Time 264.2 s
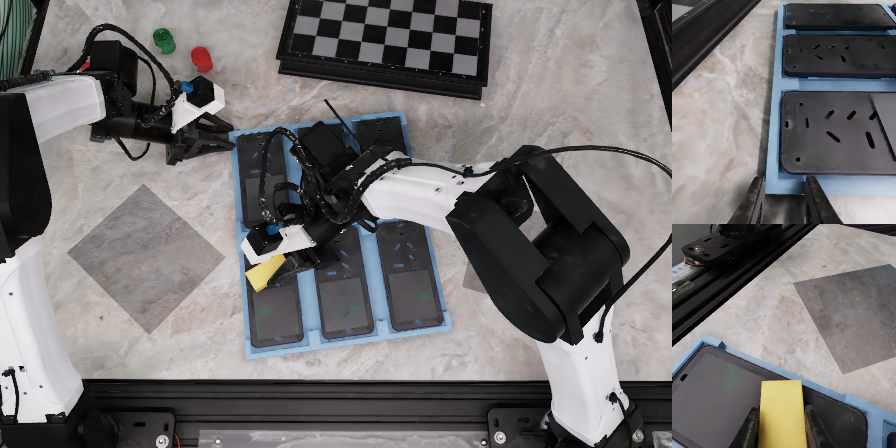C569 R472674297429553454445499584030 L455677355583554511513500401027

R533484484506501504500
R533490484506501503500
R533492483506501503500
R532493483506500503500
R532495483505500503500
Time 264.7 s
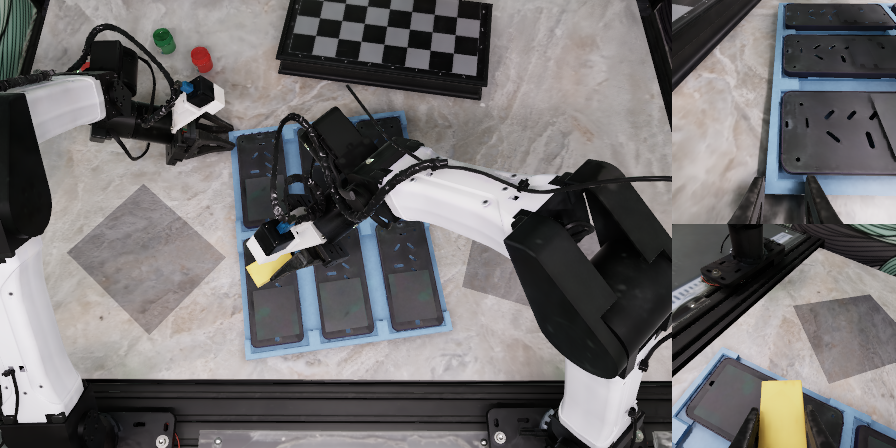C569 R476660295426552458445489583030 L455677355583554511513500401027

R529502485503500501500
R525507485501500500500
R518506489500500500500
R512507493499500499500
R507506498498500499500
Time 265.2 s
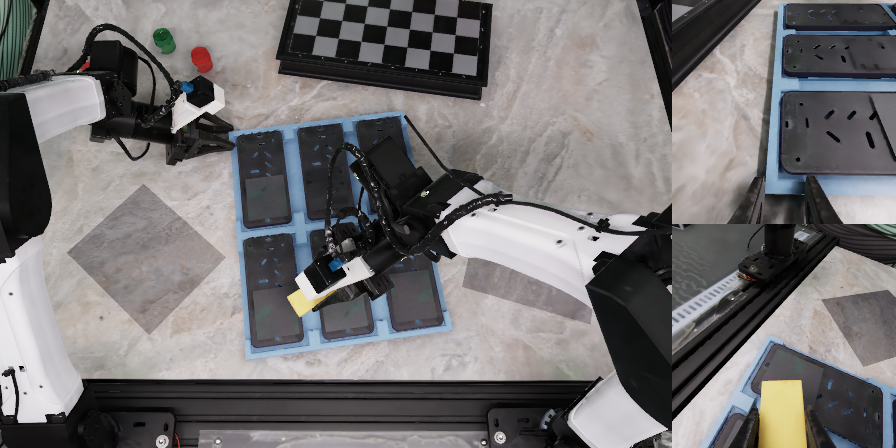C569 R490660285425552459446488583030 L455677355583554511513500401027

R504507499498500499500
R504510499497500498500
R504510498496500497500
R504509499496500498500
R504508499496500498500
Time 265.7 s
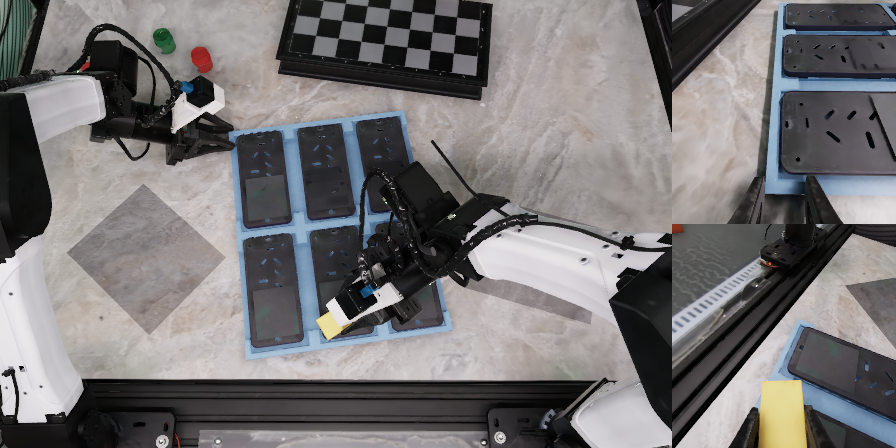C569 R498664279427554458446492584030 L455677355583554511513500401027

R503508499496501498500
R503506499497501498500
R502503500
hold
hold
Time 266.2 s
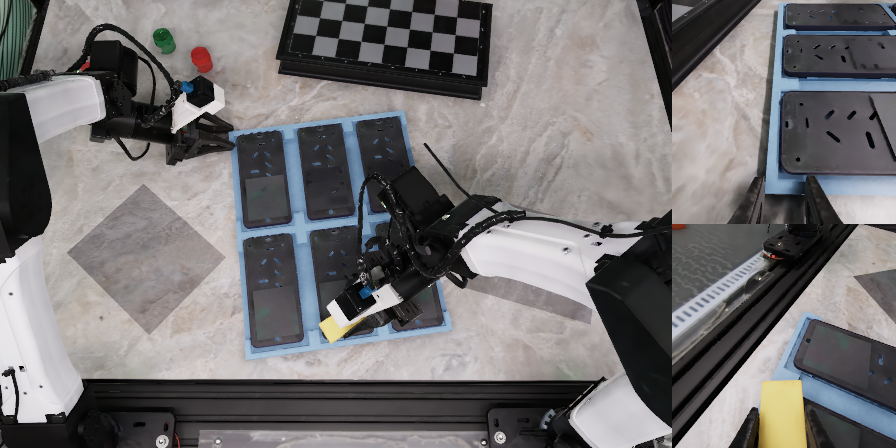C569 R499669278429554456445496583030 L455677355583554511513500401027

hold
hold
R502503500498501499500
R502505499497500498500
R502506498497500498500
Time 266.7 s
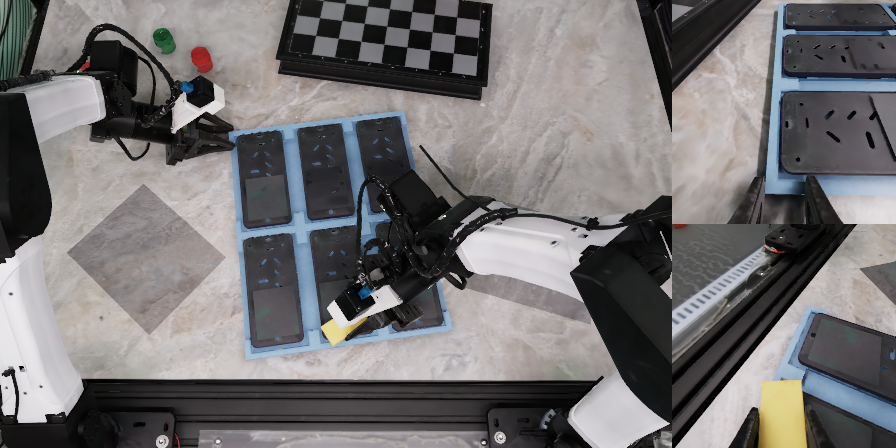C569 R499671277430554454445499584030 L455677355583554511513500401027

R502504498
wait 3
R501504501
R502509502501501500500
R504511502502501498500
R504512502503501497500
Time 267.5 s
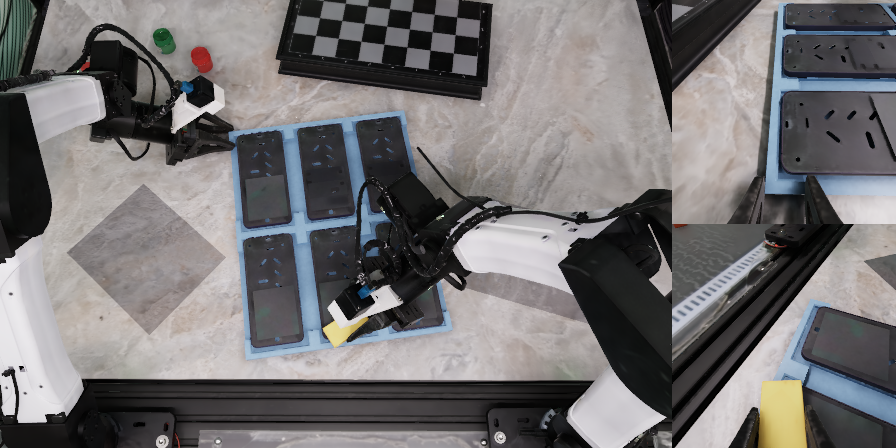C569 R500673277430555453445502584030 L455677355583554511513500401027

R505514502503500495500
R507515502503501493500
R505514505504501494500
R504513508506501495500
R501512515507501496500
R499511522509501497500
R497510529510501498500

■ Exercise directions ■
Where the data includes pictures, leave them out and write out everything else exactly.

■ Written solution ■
Time 264.2 s
C569 R472674297429553454445499584030 L455677355583554511513500401027

R533484484506501504500
R533490484506501503500
R533492483506501503500
R532493483506500503500
R532495483505500503500
Time 264.7 s
C569 R476660295426552458445489583030 L455677355583554511513500401027

R529502485503500501500
R525507485501500500500
R518506489500500500500
R512507493499500499500
R507506498498500499500
Time 265.2 s
C569 R490660285425552459446488583030 L455677355583554511513500401027

R504507499498500499500
R504510499497500498500
R504510498496500497500
R504509499496500498500
R504508499496500498500
Time 265.7 s
C569 R498664279427554458446492584030 L455677355583554511513500401027

R503508499496501498500
R503506499497501498500
R502503500
hold
hold
Time 266.2 s
C569 R499669278429554456445496583030 L455677355583554511513500401027

hold
hold
R502503500498501499500
R502505499497500498500
R502506498497500498500
Time 266.7 s
C569 R499671277430554454445499584030 L455677355583554511513500401027

R502504498
wait 3
R501504501
R502509502501501500500
R504511502502501498500
R504512502503501497500
Time 267.5 s
C569 R500673277430555453445502584030 L455677355583554511513500401027

R505514502503500495500
R507515502503501493500
R505514505504501494500
R504513508506501495500
R501512515507501496500
R499511522509501497500
R497510529510501498500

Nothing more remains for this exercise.